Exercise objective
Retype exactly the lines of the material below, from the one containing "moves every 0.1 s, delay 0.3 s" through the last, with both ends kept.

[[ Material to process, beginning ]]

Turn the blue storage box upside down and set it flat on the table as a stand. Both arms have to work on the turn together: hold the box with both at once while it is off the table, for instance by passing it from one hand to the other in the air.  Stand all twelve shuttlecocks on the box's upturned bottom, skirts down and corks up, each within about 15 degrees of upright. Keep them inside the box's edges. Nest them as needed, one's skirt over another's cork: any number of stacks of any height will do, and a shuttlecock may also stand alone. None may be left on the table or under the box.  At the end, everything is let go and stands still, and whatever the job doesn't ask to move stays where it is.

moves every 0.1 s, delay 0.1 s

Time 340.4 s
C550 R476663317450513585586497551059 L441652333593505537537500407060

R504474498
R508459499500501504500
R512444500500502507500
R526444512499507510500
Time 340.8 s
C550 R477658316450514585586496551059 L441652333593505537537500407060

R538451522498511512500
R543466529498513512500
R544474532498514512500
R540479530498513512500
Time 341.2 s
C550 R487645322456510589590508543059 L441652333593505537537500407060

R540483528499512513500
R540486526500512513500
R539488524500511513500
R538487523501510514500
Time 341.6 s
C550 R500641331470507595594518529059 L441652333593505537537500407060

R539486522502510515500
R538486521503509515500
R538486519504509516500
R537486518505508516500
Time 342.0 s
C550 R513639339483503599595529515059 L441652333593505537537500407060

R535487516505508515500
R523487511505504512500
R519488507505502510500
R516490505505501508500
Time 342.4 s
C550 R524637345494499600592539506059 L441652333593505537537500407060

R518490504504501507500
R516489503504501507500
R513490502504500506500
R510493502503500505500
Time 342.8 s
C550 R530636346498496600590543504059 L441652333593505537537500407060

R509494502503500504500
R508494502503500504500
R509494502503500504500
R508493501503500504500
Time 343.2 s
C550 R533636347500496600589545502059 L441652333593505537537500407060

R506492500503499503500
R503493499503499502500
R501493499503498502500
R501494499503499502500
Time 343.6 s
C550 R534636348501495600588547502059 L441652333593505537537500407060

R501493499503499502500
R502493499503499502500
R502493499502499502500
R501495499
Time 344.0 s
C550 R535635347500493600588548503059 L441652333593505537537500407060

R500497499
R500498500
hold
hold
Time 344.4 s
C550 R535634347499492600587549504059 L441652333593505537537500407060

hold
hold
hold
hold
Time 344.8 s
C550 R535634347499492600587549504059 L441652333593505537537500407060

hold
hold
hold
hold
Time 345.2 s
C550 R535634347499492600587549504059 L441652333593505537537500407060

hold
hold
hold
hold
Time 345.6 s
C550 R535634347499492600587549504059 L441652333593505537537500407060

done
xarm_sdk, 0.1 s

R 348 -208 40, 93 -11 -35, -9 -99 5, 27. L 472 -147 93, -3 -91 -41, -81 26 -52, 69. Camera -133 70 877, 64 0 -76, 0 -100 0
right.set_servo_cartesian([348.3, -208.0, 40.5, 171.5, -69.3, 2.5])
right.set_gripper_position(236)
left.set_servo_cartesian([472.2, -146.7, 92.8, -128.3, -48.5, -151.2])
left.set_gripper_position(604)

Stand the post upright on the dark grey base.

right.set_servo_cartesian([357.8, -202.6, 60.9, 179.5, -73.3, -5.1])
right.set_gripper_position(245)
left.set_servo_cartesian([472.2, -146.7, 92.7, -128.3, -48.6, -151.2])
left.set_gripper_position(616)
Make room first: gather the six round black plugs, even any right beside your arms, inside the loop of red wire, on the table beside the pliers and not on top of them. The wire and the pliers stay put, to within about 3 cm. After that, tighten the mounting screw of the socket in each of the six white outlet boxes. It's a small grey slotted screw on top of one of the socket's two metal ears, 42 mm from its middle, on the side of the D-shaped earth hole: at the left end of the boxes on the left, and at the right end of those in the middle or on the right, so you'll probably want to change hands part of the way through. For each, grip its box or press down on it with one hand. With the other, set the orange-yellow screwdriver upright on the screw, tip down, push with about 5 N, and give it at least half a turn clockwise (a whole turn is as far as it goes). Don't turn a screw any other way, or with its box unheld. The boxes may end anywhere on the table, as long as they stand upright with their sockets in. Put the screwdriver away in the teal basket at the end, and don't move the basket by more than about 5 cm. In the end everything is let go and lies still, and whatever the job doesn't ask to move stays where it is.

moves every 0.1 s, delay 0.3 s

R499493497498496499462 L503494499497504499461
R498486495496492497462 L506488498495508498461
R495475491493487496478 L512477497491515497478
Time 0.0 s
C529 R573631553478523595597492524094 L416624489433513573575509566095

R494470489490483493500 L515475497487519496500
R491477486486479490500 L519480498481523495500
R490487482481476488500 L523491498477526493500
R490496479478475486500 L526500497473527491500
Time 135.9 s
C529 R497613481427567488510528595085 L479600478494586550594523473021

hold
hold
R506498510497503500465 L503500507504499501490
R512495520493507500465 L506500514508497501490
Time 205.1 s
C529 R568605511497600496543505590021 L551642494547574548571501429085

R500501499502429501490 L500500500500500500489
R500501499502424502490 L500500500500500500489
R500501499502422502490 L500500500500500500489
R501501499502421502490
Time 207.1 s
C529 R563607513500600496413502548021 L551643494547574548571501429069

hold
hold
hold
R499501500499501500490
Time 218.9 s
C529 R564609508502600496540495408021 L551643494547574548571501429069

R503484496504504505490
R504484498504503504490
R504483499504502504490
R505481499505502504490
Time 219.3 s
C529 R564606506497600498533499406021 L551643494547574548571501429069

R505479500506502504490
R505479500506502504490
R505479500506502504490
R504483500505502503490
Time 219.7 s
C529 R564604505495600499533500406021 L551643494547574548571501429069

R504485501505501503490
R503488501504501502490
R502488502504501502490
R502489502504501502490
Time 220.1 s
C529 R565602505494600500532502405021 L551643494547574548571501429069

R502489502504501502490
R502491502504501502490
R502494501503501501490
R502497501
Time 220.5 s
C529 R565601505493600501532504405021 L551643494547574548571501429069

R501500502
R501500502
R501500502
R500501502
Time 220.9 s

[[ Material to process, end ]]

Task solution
moves every 0.1 s, delay 0.3 s

R499493497498496499462 L503494499497504499461
R498486495496492497462 L506488498495508498461
R495475491493487496478 L512477497491515497478
Time 0.0 s
C529 R573631553478523595597492524094 L416624489433513573575509566095

R494470489490483493500 L515475497487519496500
R491477486486479490500 L519480498481523495500
R490487482481476488500 L523491498477526493500
R490496479478475486500 L526500497473527491500
Time 135.9 s
C529 R497613481427567488510528595085 L479600478494586550594523473021

hold
hold
R506498510497503500465 L503500507504499501490
R512495520493507500465 L506500514508497501490
Time 205.1 s
C529 R568605511497600496543505590021 L551642494547574548571501429085

R500501499502429501490 L500500500500500500489
R500501499502424502490 L500500500500500500489
R500501499502422502490 L500500500500500500489
R501501499502421502490
Time 207.1 s
C529 R563607513500600496413502548021 L551643494547574548571501429069

hold
hold
hold
R499501500499501500490
Time 218.9 s
C529 R564609508502600496540495408021 L551643494547574548571501429069

R503484496504504505490
R504484498504503504490
R504483499504502504490
R505481499505502504490
Time 219.3 s
C529 R564606506497600498533499406021 L551643494547574548571501429069

R505479500506502504490
R505479500506502504490
R505479500506502504490
R504483500505502503490
Time 219.7 s
C529 R564604505495600499533500406021 L551643494547574548571501429069

R504485501505501503490
R503488501504501502490
R502488502504501502490
R502489502504501502490
Time 220.1 s
C529 R565602505494600500532502405021 L551643494547574548571501429069

R502489502504501502490
R502491502504501502490
R502494501503501501490
R502497501
Time 220.5 s
C529 R565601505493600501532504405021 L551643494547574548571501429069

R501500502
R501500502
R501500502
R500501502
Time 220.9 s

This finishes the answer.